10.12 MQTT Calculators

Use these interactive calculators to explore MQTT sizing and performance trade-offs for your IoT deployments.

10.12.1 MQTT Broker Connection Calculator

Estimate the number of broker connections needed for your deployment, comparing MQTT’s hub-and-spoke model against direct peer-to-peer connections.

10.12.2 MQTT Retained Message Memory Calculator

Calculate broker memory consumed by retained messages across your device fleet.

10.12.3 MQTT QoS Overhead Estimator

Compare the bandwidth overhead for each QoS level given your message rate and payload size.

10.12.4 MQTT Topic Depth Analyzer

Evaluate topic hierarchy depth and estimate matching overhead for wildcard subscriptions.

10.12.5 MQTT Battery Life Estimator

Estimate battery consumption impact from MQTT message publishing on constrained devices.

Quiz: Match Concepts and Sequence the Protocol

Test your conceptual recall before attempting the multiple-choice checks below.

10.13 Knowledge Check

Test your understanding of MQTT fundamentals:

Common Mistake: Retained Messages Without Lifecycle Management

The Mistake: A smart home system publishes device status (devices/livingroom-light/status) as retained messages with retain=true. Devices publish “online” when they connect and “offline” when they disconnect gracefully. However, when devices are permanently removed (sold, broken, replaced), their retained “online” messages stay on the broker forever.

Why This Happens: Retained messages persist until explicitly cleared with an empty payload. Most developers focus on publishing status but forget that decommissioning requires cleanup.

Real-World Impact:

  • HomeAssistant dashboard shows 12 “online” devices, but only 8 exist.
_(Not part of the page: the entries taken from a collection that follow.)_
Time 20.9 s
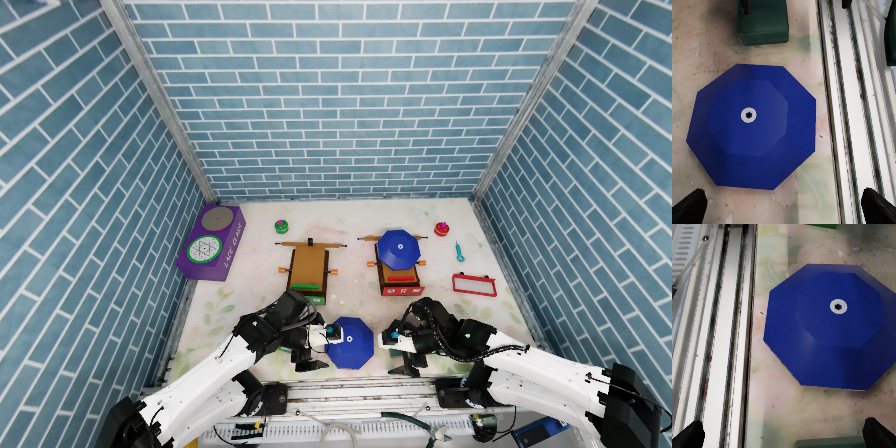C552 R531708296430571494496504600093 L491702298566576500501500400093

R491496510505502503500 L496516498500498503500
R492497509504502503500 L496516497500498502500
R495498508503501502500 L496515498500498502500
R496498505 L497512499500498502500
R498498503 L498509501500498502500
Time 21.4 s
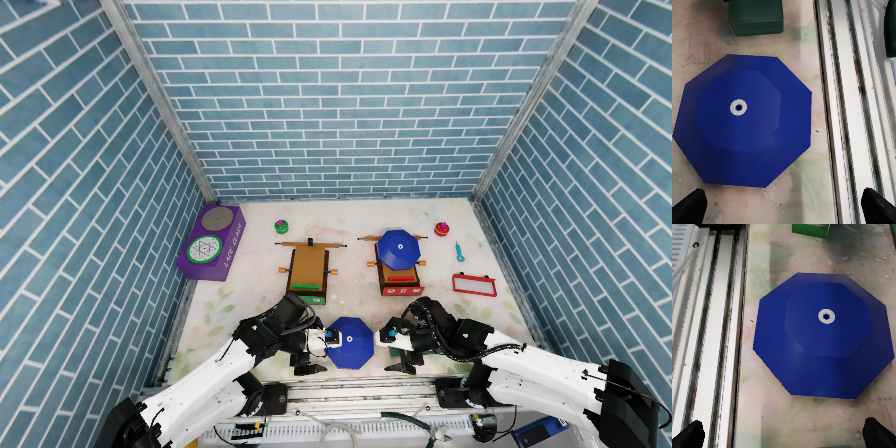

User can’t distinguish real devices from ghosts
  • Automation triggers fire for devices that don’t exist, causing confusing behavior
  • Monitoring system alerts on “device offline” for devices that were removed months ago

The Fix: Implement device lifecycle management:

# When removing a device, clear ALL its retained messages
def decommission_device(client, device_id):
    topics_to_clear = [
        f"devices/{device_id}/status",
        f"devices/{device_id}/config",
        f"devices/{device_id}/state"
    ]

    for topic in topics_to_clear:
        # Empty payload with retain=true clears retained message
        client.publish(topic, payload="", qos=1, retain=True)
        print(f"Cleared retained message: {topic}")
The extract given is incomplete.